衝動的に内定を辞退してしまうという方もいると思います。例えば、友達にその会社は辞めたほうがいいと否定された場合や、パソコンで調べてみたら否定的な口コミが多くあった、もしくは業種辞退に嫌気がさしたなど、一時的な情報で辞退を申し出てしまうこともあるでしょう。
もし、内定を辞退すべきか迷っているのなら、エージェントに相談してみてください。一般的に、内定の承諾は2週間以内に出せば問題ありません。よって、エージェントに情報を集めてもらい、それを見た上であらためて検討するのも手段のひとつです。特に他に行く場所がない場合は、真剣に検討しましょう。
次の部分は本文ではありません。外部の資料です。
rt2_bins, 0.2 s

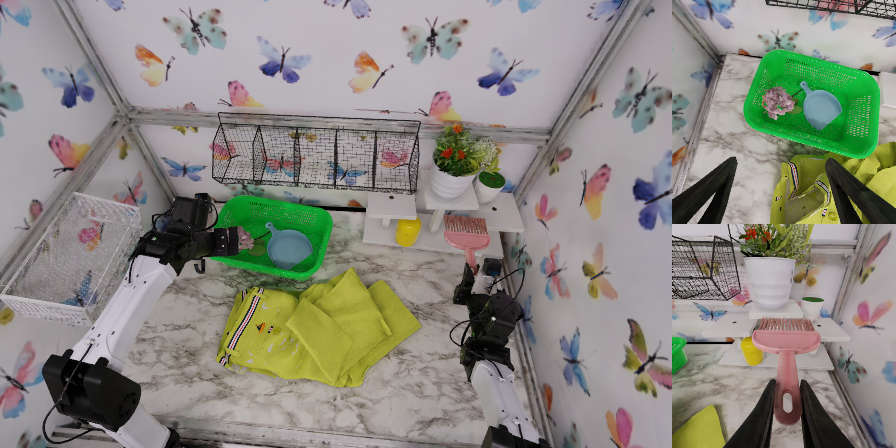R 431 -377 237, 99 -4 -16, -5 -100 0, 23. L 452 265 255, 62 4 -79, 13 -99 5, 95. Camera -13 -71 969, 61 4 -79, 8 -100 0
内定辞退をするのではなく、エージェント経由で内定の承諾を待ってもらうという選択肢も

第1志望の面接結果が来るのが遅く、それを待ちたいから内定を辞退したいというシチュエーションに陥ることは少なくありません。もしその場合は、企業に内定の承諾を待ってもらうことができないかどうか、掛け合ってみましょう。
そのためには、もちろんエージェントに相談してみてください。この際、「なぜ内定承諾を待ってもらいたいのか」ということを伝えましょう。よくある理由は、「家族や親類と相談した上で決めたい」「転職をよく検討したい」「他社の合否を見てから決めたい」といったものです。
正直に理由を話すかどうか、そういった点を含めて転職エージェントに相談してみてください。ただ、内定の保留をするかどうかは、企業の判断次第です。場合によっては、保留を依頼した時点で入社の意志なしと判断され、内定取り消しになってしまうかもしれません。
そのため、内定の保留を依頼するときは入社の意思自体はあるということと、いつまでに返事は出すという期限を同時に伝えるようにしましょう。

まとめ

転職エージェント経由の内定を辞退することは可能です。ただし、転職エージェントにも企業にも迷惑がかかるので、内定を辞退するときは出来る限り早めに意志を伝えるようにしましょう。また、迷っている場合は相談をすることも大切です。
転職エージェントに辞退を申し入れるときは、メールか電話で行ってください。その際、本当に内定を辞退すべきか、再検討しましょう。大切なのは、自分が納得の行く就職をすることです。内定を辞退するときもしっかりと意識しましょう。